Daniel Imburgia said...

...she was not the wife of my dream, but the other one, the girl from my street whom I had loved as a child, whom I had longed for, desolate and unrequited, in my dream....I smiled and sighed in relief. My wife turning and seeing my smile but also the tiny baby tears in my eyes looked puzzled. I reached to pull her close but she pushed my hands away and sat up. “You were dreaming of another woman weren’t you?” “No!” my voice squeaked too loudly, “I mean yes, but it was really you, only younger, you know, not some other girl.” “A younger me is still another girl” she snapped, ripping back the blankets and sitting up.

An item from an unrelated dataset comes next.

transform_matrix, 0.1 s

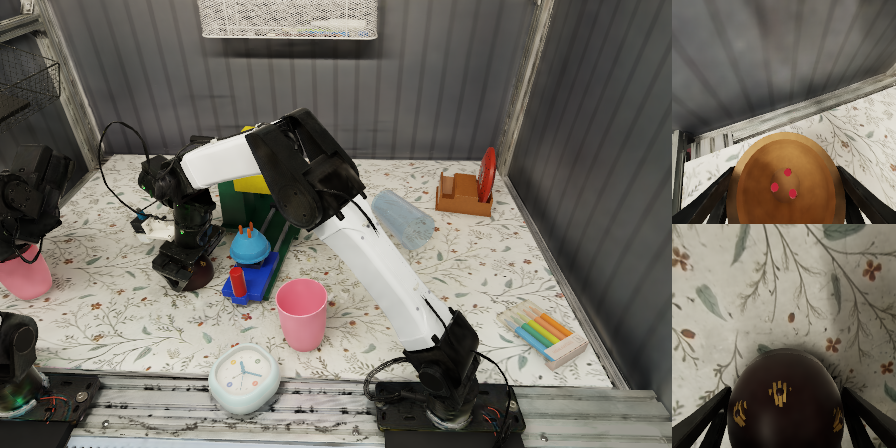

She rested her face in her hands, deciding how angry to be. She, too, had her dreams.

Paul Tyson said...

I find it interesting and right that in a romance about Ben’s wife, the notes of desolation and commitment anxiety are rung, but strongly overcome. Is this mere sentiment and shamefully non-realistic, or is Ben onto something of real (I might even say Real) importance here? With Augustine I think only truth, goodness, love and beauty are finally Real, so whilst indeed we are always desolate, always make the wrong decisions, the flux and contingency of life always corrodes ‘timeless’ love, and we always only partially find what we are looking for in these shadow lands, it is the shadow lands, rather than the sacraments of the true city of God, that are unrealistic. So every failed romance is truer (in what is true in love that is) in its vision of love than in its vision of desolation. Every true love, with all its stresses and drudgeries, is truer than the abandonment of the bonds of committed love for fleeting ‘sexual fulfilment’, interest, freedom etc. Bravo Ben.

Pamela said...

Bravo Paul.

Paul Tyson said...

Thanks Pamela. You started me down this track with your seven word post above - I thought this was what you were driving at. Nice to know I read you aright.